Els Joglars celebra sus 50 años sobre las tablas con El Nacional

Albert Boadella y sus Joglars celebran su 50 aniversario retomando con El Nacional (ya estrenada en 1993) una crítica totalmente actual de la mercantilización del arte y la pérdida de lo poético en los valores de la cultura, vigente 18 años después en el panorama cultural del país. Una ejemplo más de la perfecta simbiosis entre la  crítica social y el humor inteligente de la que siempre ha hecho gala la compañía. Hasta el 13 de noviembre en el Nuevo Teatro Alcalá. El Nacional, un vetusto y decrépito teatro dedicado exclusivamente a la ópera, es custodiado por el anciano acomodador Don José, encarnado por un magnífico Ramón Fontseré, que se enfrasca en una lucha suicida por devolverle el esplendor pasado en plena crisis económica y artística. Se esfuerza en preparar a un grupo de indigentes que conformarán una insólita compañía.

 

La idea es recuperar la grandeza del coliseo con un montaje del Rigoletto de Verdi, personaje bufón y deforme que se convierte en la imagen pesimista de las artes escénicas. Acompañan a Don José en la escena algunos actores ya clásicos en los montajes de Els Joglars, como Jesús Agelet o Minnie Marx, la soprano Begoña Alberdi, presente en la primera puesta en escena de la obra a principios de los 90 y perfecta en su voz y su representación, y el barítono Enrique Sánchez-Ramos, entre otros.
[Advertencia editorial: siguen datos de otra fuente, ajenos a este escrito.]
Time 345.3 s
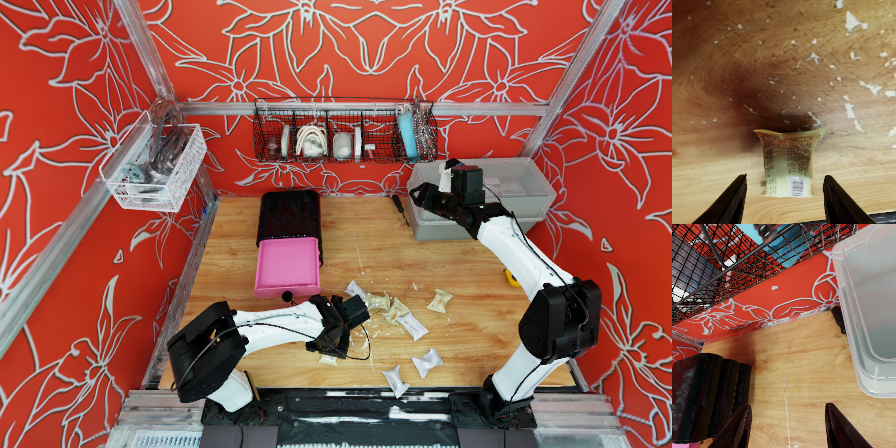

Los personajes de la obra son puros olvidados de la sociedad (putas yonkis, farsantes, inmigrantes, ladrones de poca monta, etc.) presentados a modo caricaturesco y bastante esperpéntico, y con la ayuda de elementos casi circenses, mezclan teatro y ópera, interconectando ambas disciplinas artísticas, aunque nunca se hayan encontrado lejos la una de la otra. Los personajes teatrales interpretan a personajes operísticos, y el final de estos últimos anticipará el final de sus alter egos, confundiéndolos en “el sagrado altar de la vida”. castadiva

En comparación con el montaje inicial de 1993, Boadella ha añadido mucha más música, nunca gratuita, que sirve de hilo conductor. Fragmentos de La Bohème, Norma o Rigoletto elevan y acompañan al espectador y crean un marco perfecto que impulsa el desarrollo dramático, rodeado de críticas no especialmente ocultas a la realidad social: los indignados, la Ley Antitabaco, los sindicatos, etc.

La libertad creativa e ideológica, la crítica y el humor son las señas de identidad de Albert Boadella y han convertido a Els Joglars en una compañía de culto, que conecta con el público obligándole a la reflexión más allá de las puertas del teatro, con independencia de sus sensibilidades políticas. Forman parte de la digna profesión desempeñada por “cabrones, putas y maricones, y cuya magia estriba en que sobre el escenario los cabrones se transforman en héroes, las putas en vírgenes y los maricones en donjuanes”. Reflejo perfecto de la vida misma.